Show that $\int_x^1\frac{dt}{1+t^2}=\int_1^{1/x}\frac{dt}{1+t^2},\;x>0.$

Question

Show that $$\int_x^1\frac{dt}{1+t^2}=\int_1^{1/x}\frac{dt}{1+t^2},\;x>0.$$

So, I'm learning about integration techniques, and I get this exercise. We've been practicing $u$-substitution, and I think that might be involved here somehow, but I don't understand what I need to do to proceed. Thank you for your help!

Answer 1

$$ \begin{align} u & = \frac 1 t \\[8pt] du & = \frac{-dt}{t^2} \\[8pt] -t^2\,du & = dt \\[8pt] \frac{-du}{u^2} & = dt \end{align} $$ When $t=x$ the $u=1/x$.

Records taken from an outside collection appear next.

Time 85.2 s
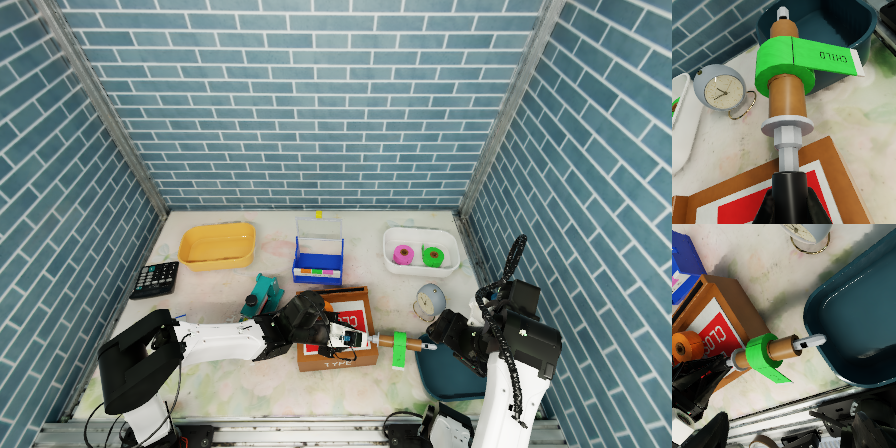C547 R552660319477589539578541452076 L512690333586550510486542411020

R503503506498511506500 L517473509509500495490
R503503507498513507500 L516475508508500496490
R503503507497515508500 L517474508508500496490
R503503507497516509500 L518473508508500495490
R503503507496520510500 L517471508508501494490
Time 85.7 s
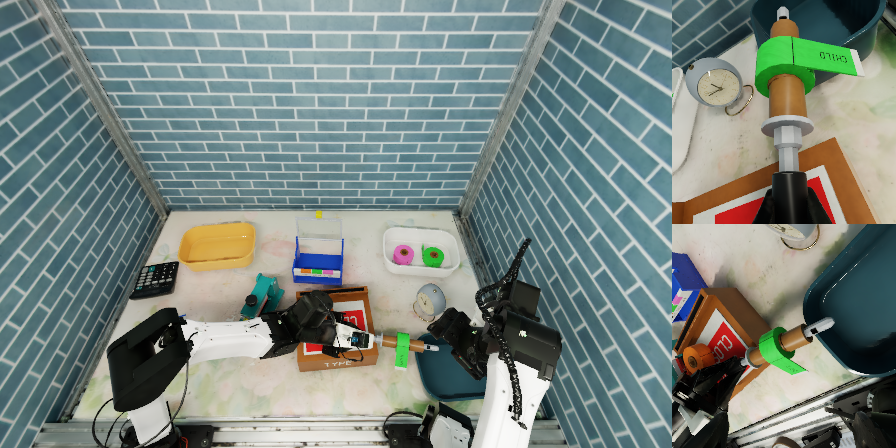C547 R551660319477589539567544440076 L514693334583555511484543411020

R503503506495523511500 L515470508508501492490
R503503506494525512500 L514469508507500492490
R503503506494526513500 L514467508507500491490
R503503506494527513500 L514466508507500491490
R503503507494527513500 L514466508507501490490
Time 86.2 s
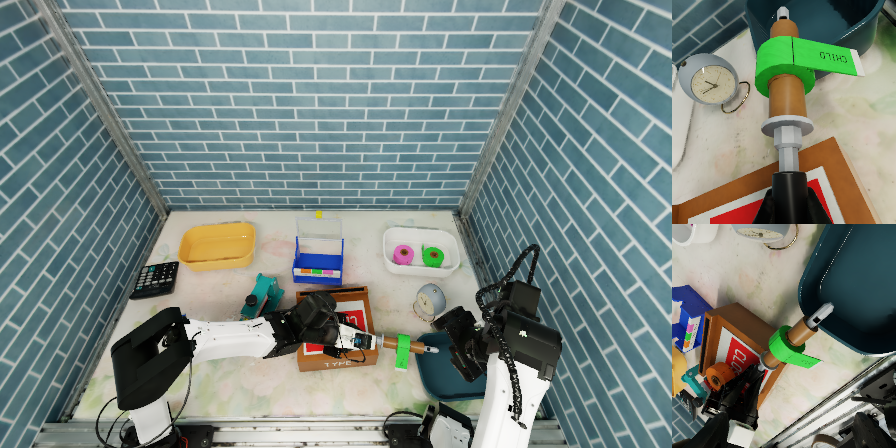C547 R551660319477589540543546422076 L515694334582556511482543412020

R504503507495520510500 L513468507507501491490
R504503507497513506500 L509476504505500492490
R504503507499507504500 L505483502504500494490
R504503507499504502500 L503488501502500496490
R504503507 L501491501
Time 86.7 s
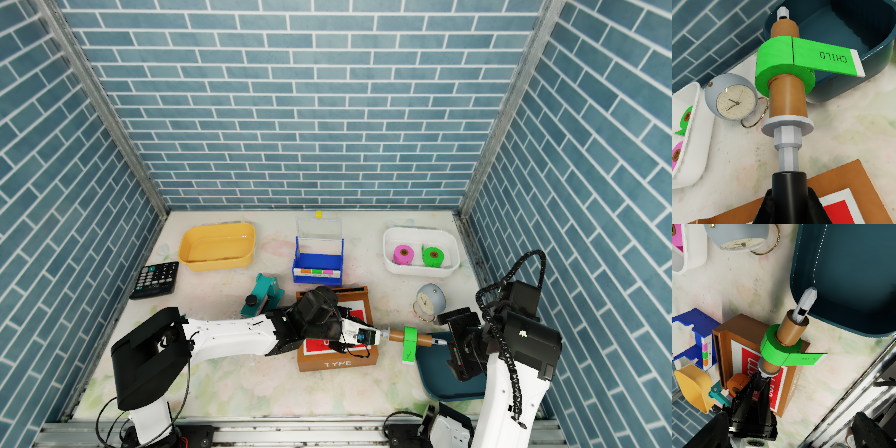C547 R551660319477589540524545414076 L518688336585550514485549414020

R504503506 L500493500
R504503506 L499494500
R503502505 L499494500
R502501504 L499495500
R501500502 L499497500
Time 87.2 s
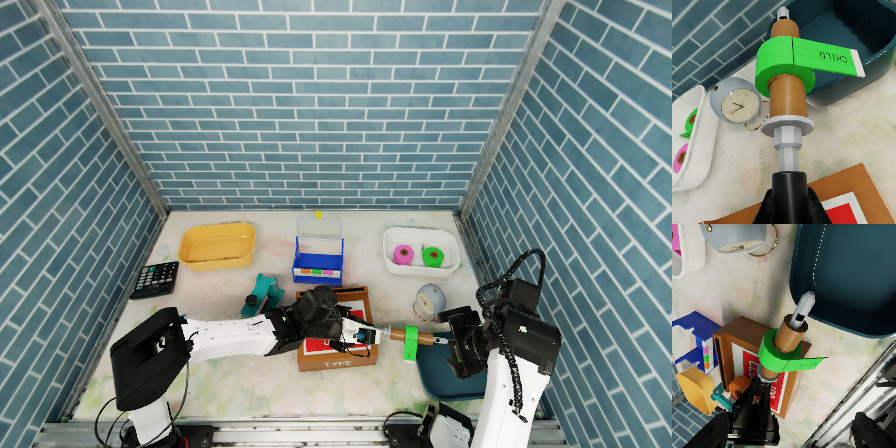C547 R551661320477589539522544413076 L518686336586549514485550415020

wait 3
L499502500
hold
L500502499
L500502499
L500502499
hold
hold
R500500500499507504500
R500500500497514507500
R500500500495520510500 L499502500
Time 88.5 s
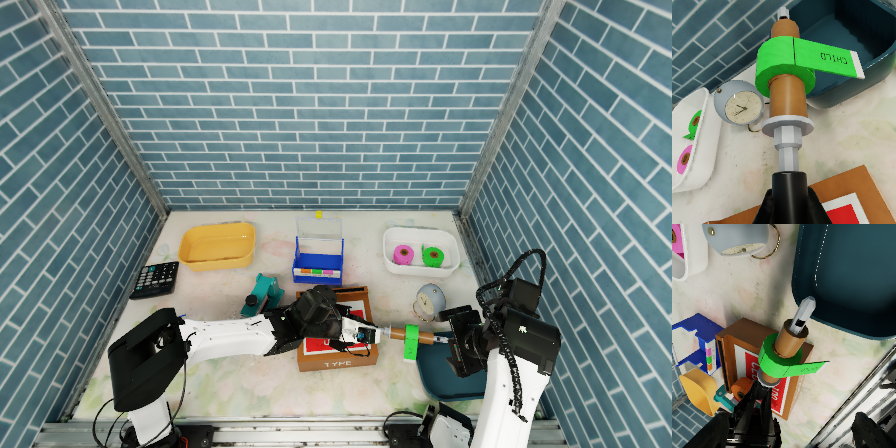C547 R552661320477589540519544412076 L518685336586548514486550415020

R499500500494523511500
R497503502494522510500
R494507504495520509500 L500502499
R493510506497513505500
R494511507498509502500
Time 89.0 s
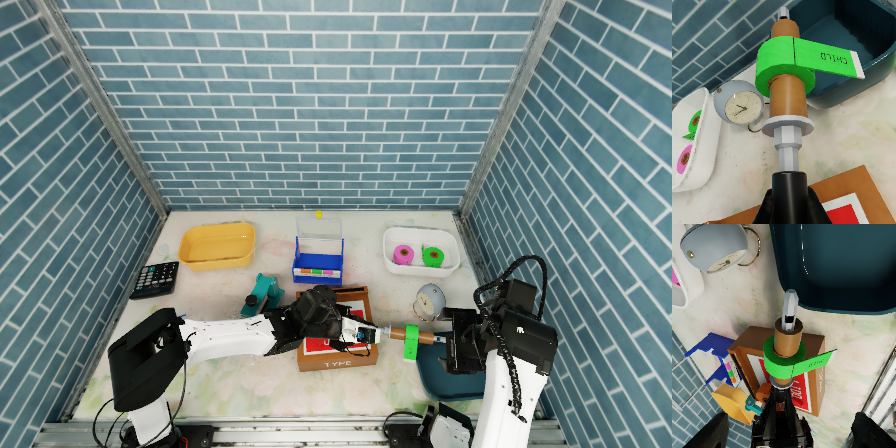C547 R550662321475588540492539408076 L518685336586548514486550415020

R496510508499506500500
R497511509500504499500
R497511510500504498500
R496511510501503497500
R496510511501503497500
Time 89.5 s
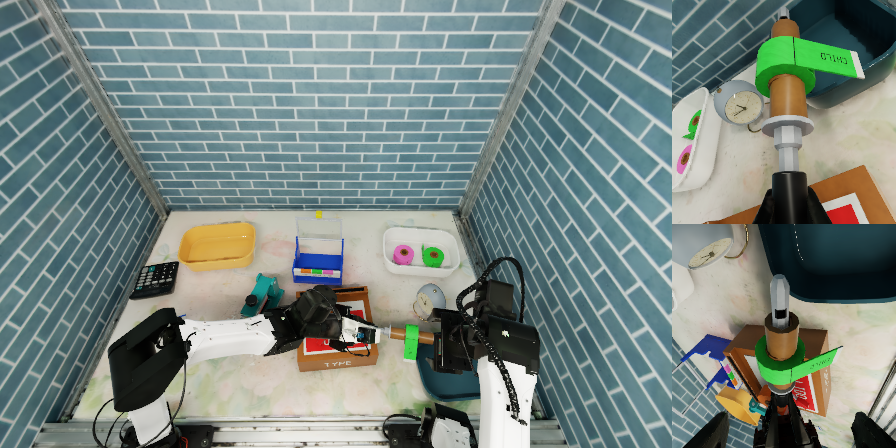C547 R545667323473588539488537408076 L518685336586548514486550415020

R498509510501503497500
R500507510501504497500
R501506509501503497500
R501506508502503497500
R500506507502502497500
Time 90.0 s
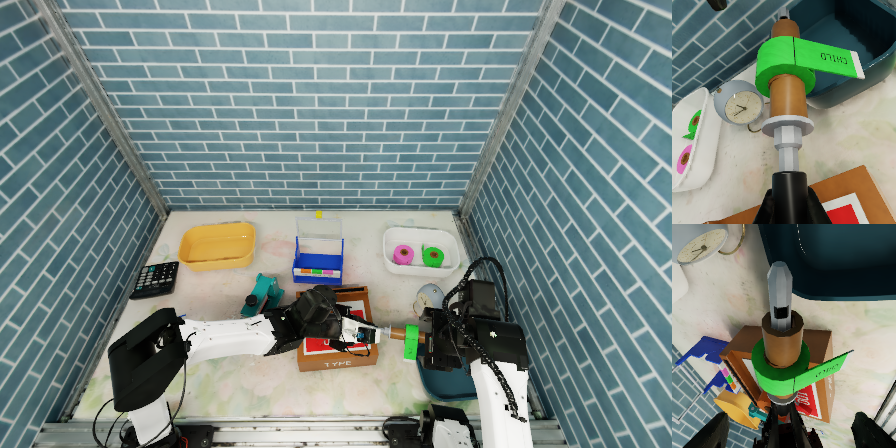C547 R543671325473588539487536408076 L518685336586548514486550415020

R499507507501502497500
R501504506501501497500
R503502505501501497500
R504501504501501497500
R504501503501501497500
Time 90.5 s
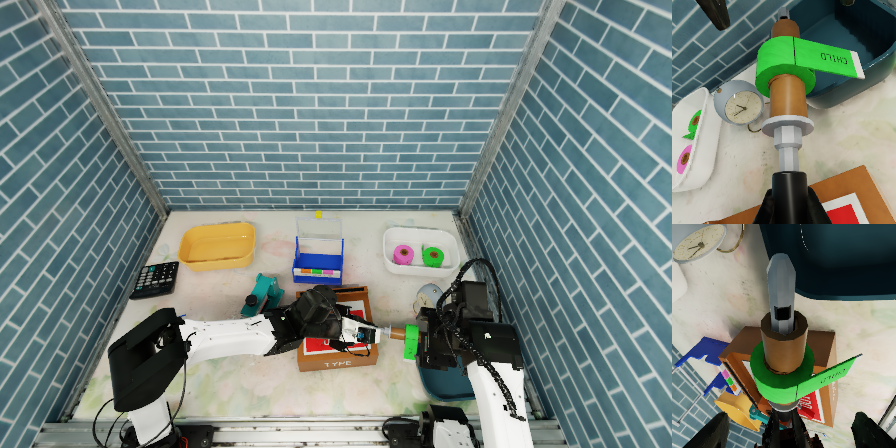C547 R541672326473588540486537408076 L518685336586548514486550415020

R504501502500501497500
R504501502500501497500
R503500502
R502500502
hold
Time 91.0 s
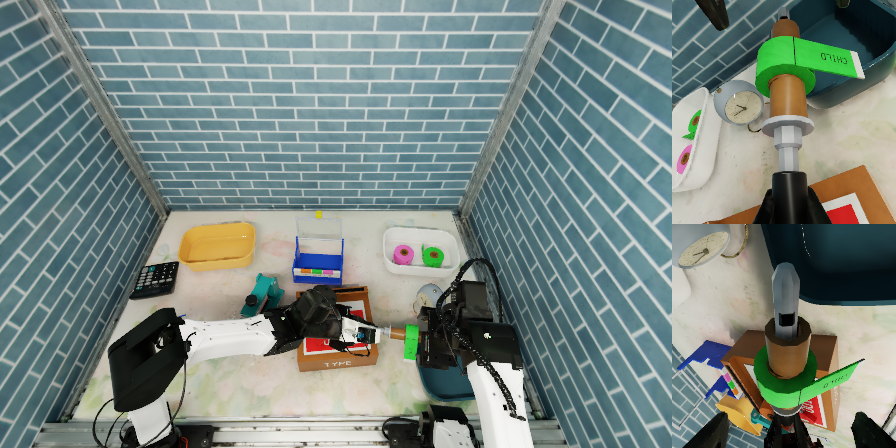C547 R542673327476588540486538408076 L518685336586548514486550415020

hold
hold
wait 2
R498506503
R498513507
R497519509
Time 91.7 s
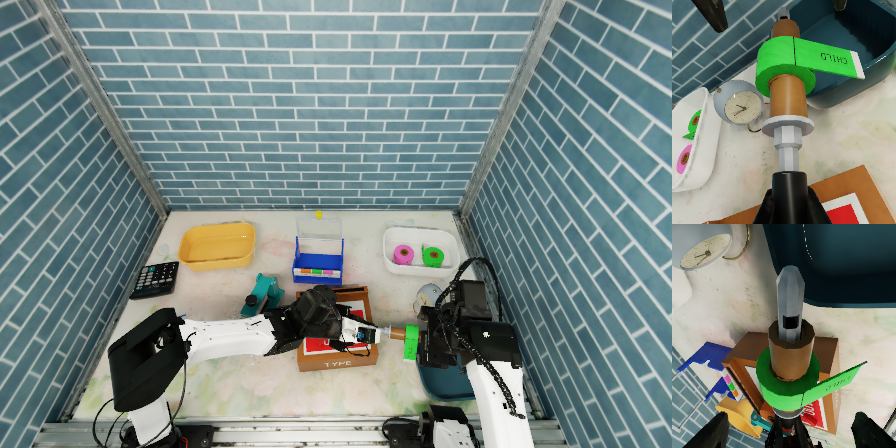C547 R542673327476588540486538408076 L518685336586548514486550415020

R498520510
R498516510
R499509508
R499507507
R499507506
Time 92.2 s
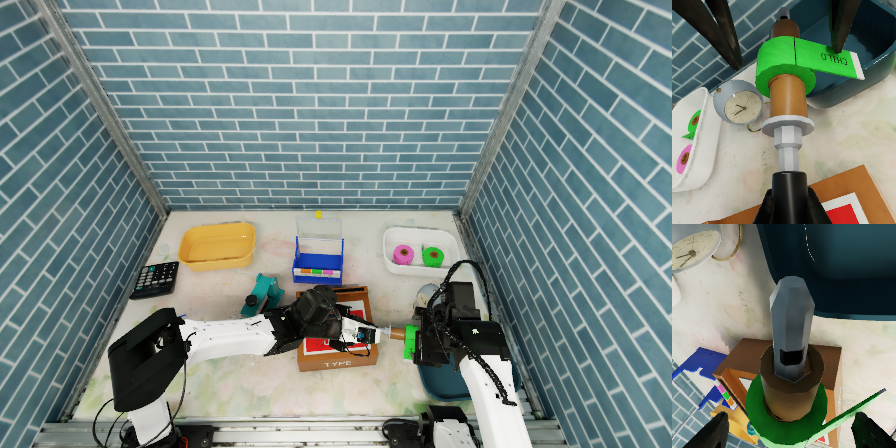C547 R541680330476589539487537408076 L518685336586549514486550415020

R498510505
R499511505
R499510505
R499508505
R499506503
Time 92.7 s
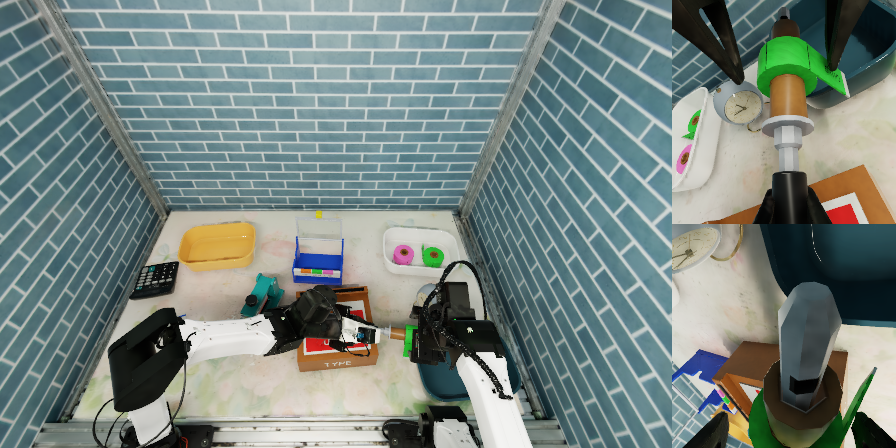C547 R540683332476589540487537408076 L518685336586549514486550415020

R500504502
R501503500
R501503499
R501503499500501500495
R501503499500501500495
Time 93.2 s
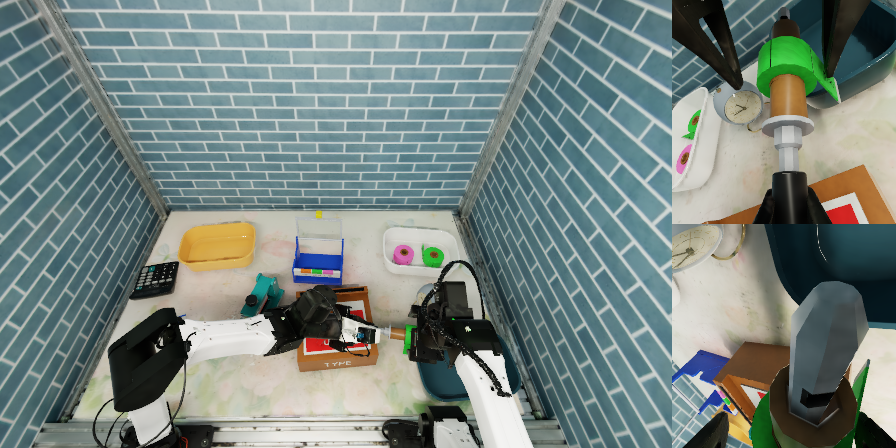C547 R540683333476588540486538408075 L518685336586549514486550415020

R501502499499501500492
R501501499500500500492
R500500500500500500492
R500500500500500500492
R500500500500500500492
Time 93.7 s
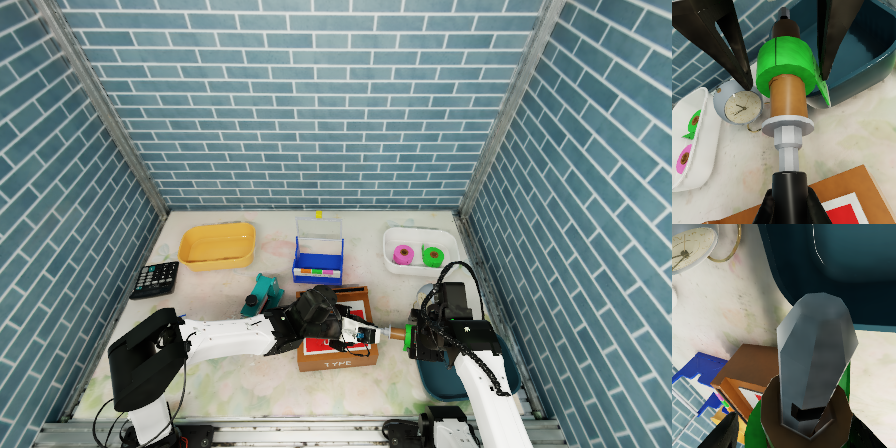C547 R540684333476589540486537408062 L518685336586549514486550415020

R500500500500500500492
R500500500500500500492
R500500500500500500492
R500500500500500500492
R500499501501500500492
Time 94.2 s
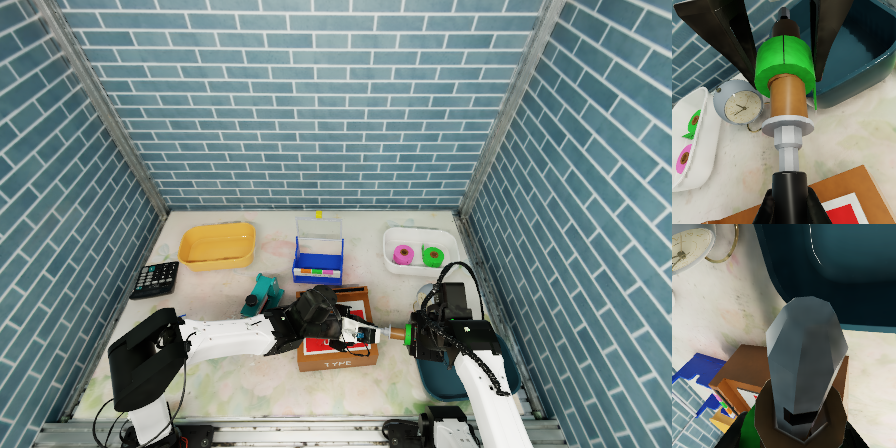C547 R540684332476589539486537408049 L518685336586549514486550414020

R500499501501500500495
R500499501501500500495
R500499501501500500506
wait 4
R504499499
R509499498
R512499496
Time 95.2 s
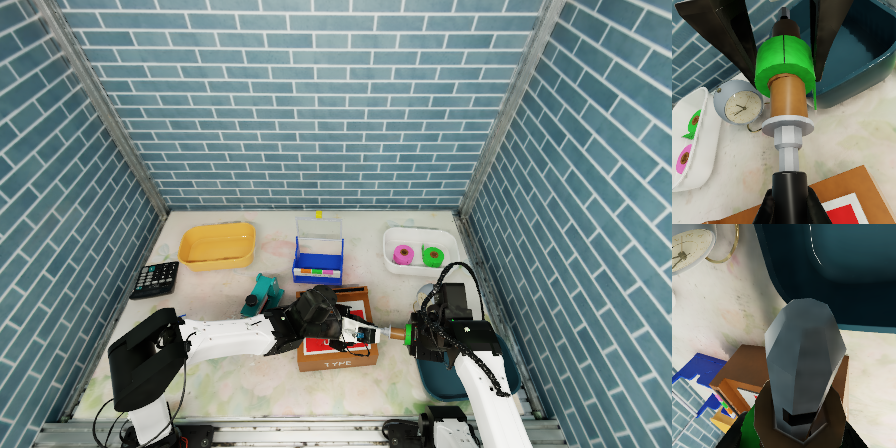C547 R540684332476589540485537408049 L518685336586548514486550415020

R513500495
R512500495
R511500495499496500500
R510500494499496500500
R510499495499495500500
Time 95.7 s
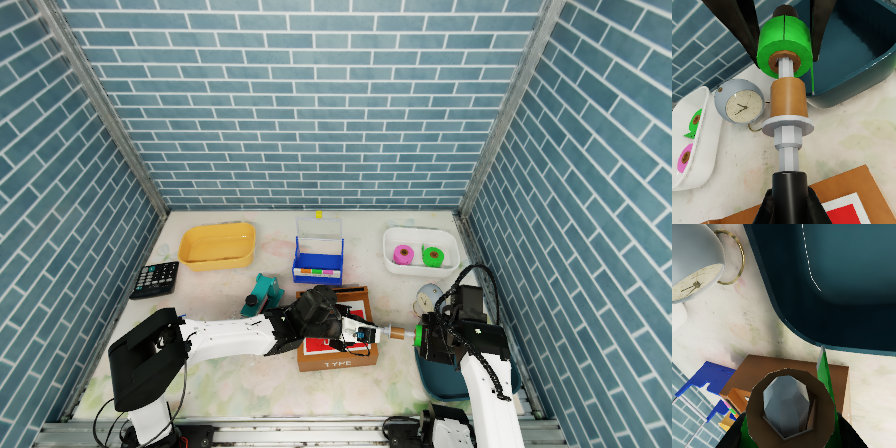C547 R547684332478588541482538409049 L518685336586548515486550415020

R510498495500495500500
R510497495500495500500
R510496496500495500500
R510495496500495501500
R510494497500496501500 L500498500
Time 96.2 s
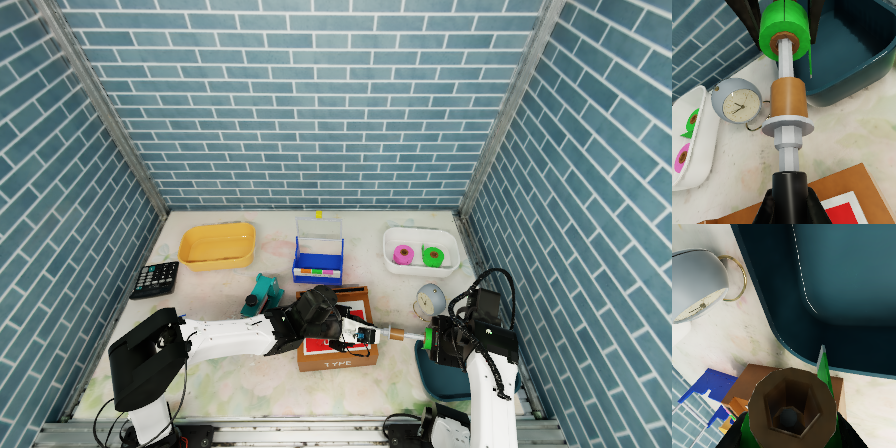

So $$ \int_1^x \frac{dt}{1+t^2} = \int_1^{1/x} \frac{-du/u^2}{1+(1/u)^2} = \int_1^{1/x} \frac{-du}{u^2+1}. $$

Answer 2

the substitution $t \leftarrow 1/t$ yields $$\int_1^x {dt\over 1 + t^2 } = \int_{1/x}^1 {dt/t^2\over 1 + (1/t)^2} = \int_{1/x}^1 {dt\over 1 + t^2}. $$